Albert Einstein’ın görelilik teorilerinin etkisi, nükleer enerjiden GPS cihazlarına, kendi ahlak kavramlarına kadar uzanıyor. Kültürel etkisi geniş ve neredeyse daraltmak neredeyse imkansız ve tam da ona zamanımızın en etkili düşünürlerinden birinin unvanını kazandı.
Einstein'ın görelilik teorisi ve sayısız bilimsel bulguları, nükleer enerji üretimi ve her ikisinin de kültürel çıkarımları olan küresel konumlandırma sistemi (GPS) uydularını senkronize etmek için uzun süren etkilere sahiptir. Nükleer enerji, yenilenebilir olmayan kaynaklara olan bağımlılığımızı azaltmamızı sağladı, ancak yine de onu iklim değişikliği tartışmasında tartışmalı bir enerji kaynağı haline getiren yenilenebilir kaynaklarınkiyle karşılaştırılabilir karbon dioksit emisyonlarını bırakıyor. GPS teknolojisinin halka sunulmasıyla birlikte, somut kağıt haritaları esasen modası geçmiş durumda, daha çok insan akıllı telefonlara ve araç içi navigasyon cihazlarına güveniyor. Bu cihazlar aynı zamanda sosyal medya ağlarına da bağlanmış, insanlara bir yere "check-in" yapma ve nerede olduklarını arkadaşlarına bildirme seçeneği sunmuştur.

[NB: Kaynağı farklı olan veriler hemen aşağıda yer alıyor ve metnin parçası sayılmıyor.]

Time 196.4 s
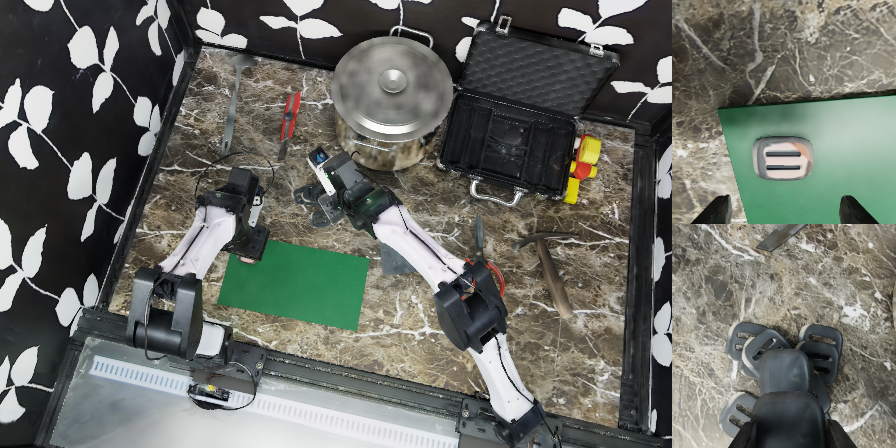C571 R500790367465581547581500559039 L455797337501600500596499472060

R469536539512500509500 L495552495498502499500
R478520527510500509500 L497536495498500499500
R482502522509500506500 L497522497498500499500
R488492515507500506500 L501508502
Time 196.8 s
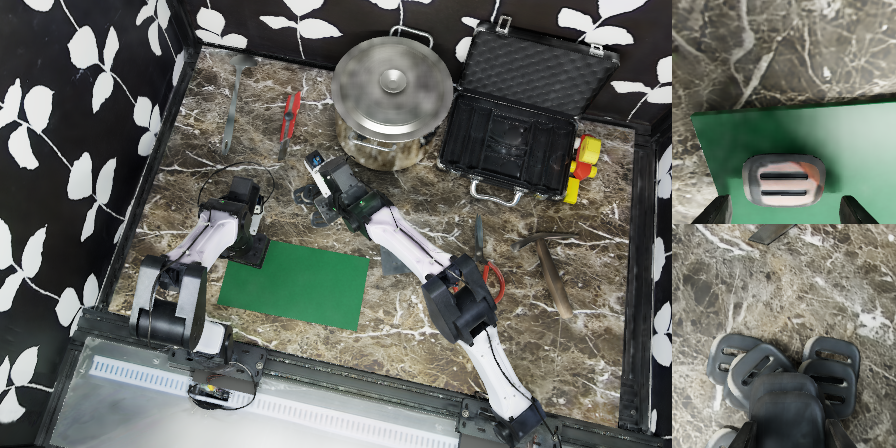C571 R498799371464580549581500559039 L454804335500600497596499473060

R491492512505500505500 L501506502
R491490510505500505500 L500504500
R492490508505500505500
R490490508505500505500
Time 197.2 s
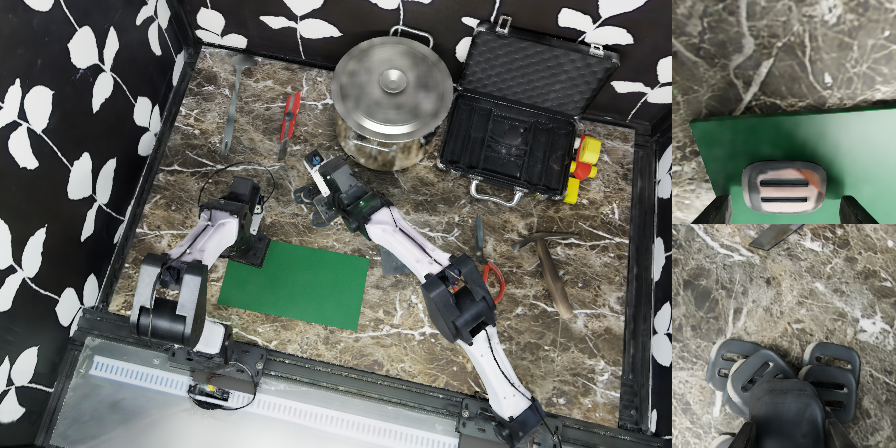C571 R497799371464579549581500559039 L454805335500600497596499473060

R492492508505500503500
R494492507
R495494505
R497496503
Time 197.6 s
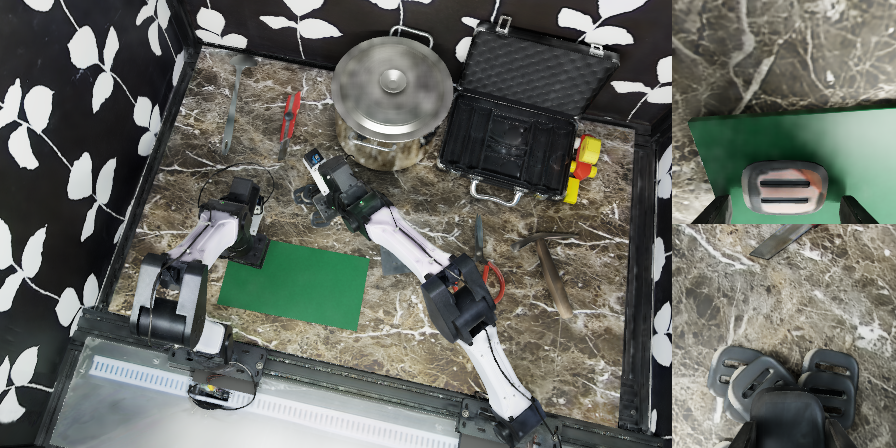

Einstein'ın görelilik teorileri, filozoflar üzerinde de büyük bir etkiye sahipti; zira teoriler daha önce ahlak kavramlarını alt üst etti. Teoriler, gerçeklerin artık mutlak olmadığını, her şeyin bir kişinin kendi deneyimine ve bakış açısına bağlı olduğunu belirtti. Başka bir deyişle, doğru ve yanlış nosyonu artık siyah ve beyaz değildi, çünkü kişiden kişiye değişiyordu, bu nedenle her bireyin görüş ve bakış açılarını doğal olarak geçerli kılıyordu.